At the end of the first book, you can drive readers to marketing materials designed to get them excited about the series. If you’ve satisfied them, they’ll likely follow you to these materials. That’s when you sell them on the series. You’re worth the effort and you’re worth the risk, and the reader knows that because you’ve proven yourself in the first book.
If you try to market the first book by marketing the series, then you get the reaction that I explored in my last Trailer Time, and you fail.
Now, here’s the exceptions: If you truly have a Xanth-style series or if your current book is a Xanth-style book in a Pern-style series (not talking actual content here, but the relationship to the rest of the books), then any book that can be a stand-alone novel is an ambassador to the series, just like the first book is an ambassador to the series. If the reader can really start (and appreciate) your series with the book you have now, then market the book you have now and use it to hook readers to the series, just as you would do with the first book.

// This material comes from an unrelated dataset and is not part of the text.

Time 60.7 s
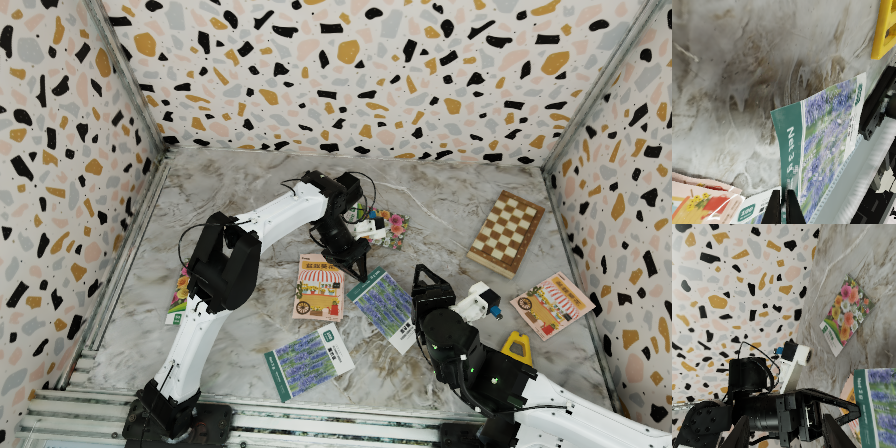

Once you’ve won readers over, then it’s time to market the series. How you do this is going to depend a great deal on whether it is a Wheel of Time, a Pern, or a Xanth, and it’s also going to depend on the content of the series relative to the content of the hook book. If your books are interdependent (either a Wheel of Time or part of a Pern), then you market the series much as you would market the book, by giving readers a taste of the full cast and the complete story arc. If your books are independent (either a Xanth or part of a Pern), then you will need to base your series marketing on the style and the milieu.
For example, if I were to use a Xanth novel to market the series, I would concentrate on the witty punning and magic, while also drawing attention to the tongue-in-cheek social commentary. I might even allude to The Simpsons. If I were to use the Moreta novel to market the Pern series, I would draw attention to how the legend of Moreta shaped the world of Pern and how so much that was lost must be rediscovered if Pern is to survive. Depending on which came first, I would tie Moreta’s story with the series as the “contemporary” Pernese rediscover and explore the Southern continent. And if I were to market the Moreta novel to fans of the Pern series, I would say something about “the truth behind the legend,” which treats the world of Pern with a greater sense of reality than would seem appropriate to new readers, but which makes sense for those who are already sold on the Pern milieu.
The point is, as a writer, you have to market your work in context to where your reader (or potential reader) is in relation to your stories. If you don’t, if you try to accomplish too much, then you’ll fail to capture the reader. If you don’t connect your work to its series at the appropriate time, you’ll fail to leverage the hard work you’ve already done by winning the reader’s trust. Either way, you lose.